Subject: Re: compiling -std=c99 on cobalt fails with alloca
To: Kristaps Johnson <kristaps@gradient-enterprises.com>
From: Jason Thorpe <thorpej@shagadelic.org>
List: port-cobalt
Date: 08/29/2006 13:12:49
On Aug 29, 2006, at 12:15 PM, Kristaps Johnson wrote:
> If NetBSD/cobalt (same with pmax - maybe all mipsel?) doesn't compile
>
> $ gcc -std=c99 foo.c
>
> (with the aforementioned alloca() call in foo.c)
>
> ...while NetBSD/i386 (and OpenBSD/i386, etc) does, then somebody has
> an error. I see that you've commented on this in the past; would you
> call this a bug on the other systems viz. conformance to c99?
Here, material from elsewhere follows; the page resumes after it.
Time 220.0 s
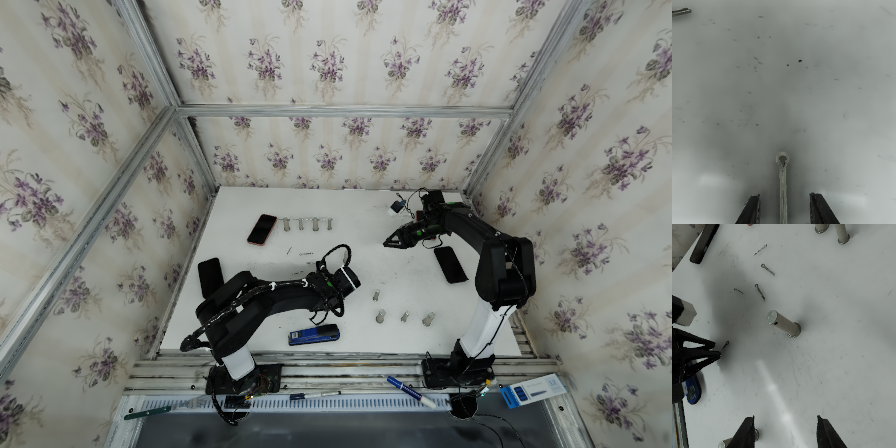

Historically, some of NetBSD's platforms had an alloca(3)
implementation in libc. However, those implementations aren't even
really used anymore because GCC prefers its built-in (which is good --
alloca() really needs to cooperate with the compiler).
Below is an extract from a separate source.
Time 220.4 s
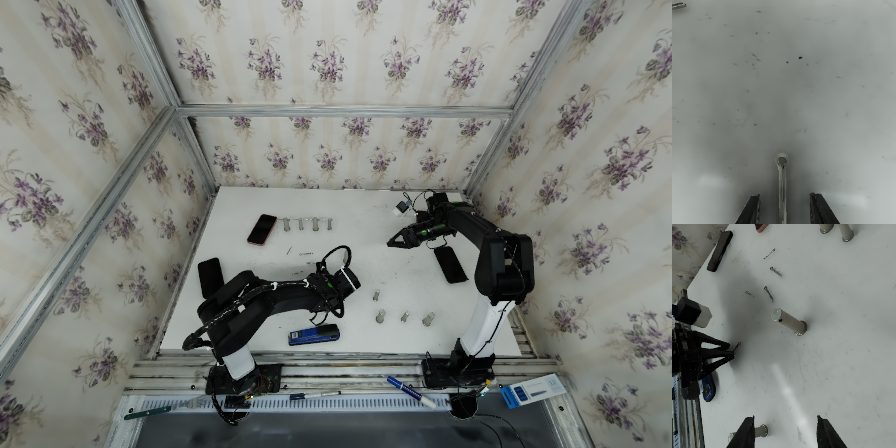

(On a related note, we should probably put a __warn_references on the
libc alloca() implementation to get a warning at link-time if the libc
version gets used by a program.)
> On a related note, shouldn't this bail on compilation, and not on
> linking?
It would if you had -Wstrict-prototypes -Wmissing-prototypes -Werror,
because the alloca() prototype is not in-scope.